GPT-4-32k refers to a version of the GPT-4 model developed by OpenAI that can process up to 32,000 tokens in a single prompt, offering significantly more context space than the standard GPT-4 model, which supports up to 8,000 tokens. This extended token limit allows for more complex and detailed inputs and outputs, enhancing the model's ability to understand and generate longer pieces of text.

How can I get access to GPT-4-32k?

As of the last update in December 2023, GPT-4-32k access has been limited and not generally available to the public. OpenAI has initiated a selective rollout, primarily targeting select partners and developers. To stay updated on availability, check OpenAI's official announcements and consider applying for access through their Enterprise program.

Is there a GPT-4-16k version available?

No, there is no official 16k token version of GPT-4 mentioned in the discussions. The conversation mainly revolves around the standard GPT-4 model, which supports up to 8k tokens, and the GPT-4-32k version. For more information on token limits and model capabilities, refer to the OpenAI documentation.

Why is GPT-4's token limit still at 8k despite GPT-3.5 having a 16k version?

The decision on token limits involves balancing various factors, including computational resources, model performance, and user needs. While GPT-3.5 offers a version with a 16k token limit, GPT-4's initial focus has been on enhancing model sophistication and output quality within an 8k token framework. OpenAI continuously evaluates user feedback and technological capabilities, suggesting the possibility of future updates to token limits. For the latest model specifications, visit the API reference guide.

How does OpenAI decide who gets access to limited release models like GPT-4-32k?

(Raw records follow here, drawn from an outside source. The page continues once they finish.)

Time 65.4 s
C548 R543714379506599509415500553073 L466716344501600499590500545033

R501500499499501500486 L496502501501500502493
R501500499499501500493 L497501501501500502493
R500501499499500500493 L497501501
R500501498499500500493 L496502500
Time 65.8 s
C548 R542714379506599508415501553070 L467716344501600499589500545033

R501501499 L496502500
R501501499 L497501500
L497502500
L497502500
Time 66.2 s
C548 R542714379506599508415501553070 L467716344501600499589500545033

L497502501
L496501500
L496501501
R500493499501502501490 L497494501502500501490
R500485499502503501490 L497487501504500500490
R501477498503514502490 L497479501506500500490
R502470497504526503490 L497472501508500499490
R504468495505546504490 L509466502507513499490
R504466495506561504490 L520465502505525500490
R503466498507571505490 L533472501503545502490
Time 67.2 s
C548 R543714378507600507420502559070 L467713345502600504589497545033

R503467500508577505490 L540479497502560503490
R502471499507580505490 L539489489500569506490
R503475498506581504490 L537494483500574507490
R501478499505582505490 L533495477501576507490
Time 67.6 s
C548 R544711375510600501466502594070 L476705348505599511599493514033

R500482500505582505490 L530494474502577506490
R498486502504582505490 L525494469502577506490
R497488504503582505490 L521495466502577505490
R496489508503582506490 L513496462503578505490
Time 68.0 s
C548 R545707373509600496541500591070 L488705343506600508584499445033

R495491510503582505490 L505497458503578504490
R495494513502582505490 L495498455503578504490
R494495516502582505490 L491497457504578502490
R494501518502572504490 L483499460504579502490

OpenAI selects participants for limited release models based on several criteria, including the potential impact of the use case, the technical capacity to support advanced models, and the contribution to broader research and development goals. Interested parties are encouraged to apply through official channels, such as the OpenAI Enterprise program, and to provide detailed information about their intended use cases.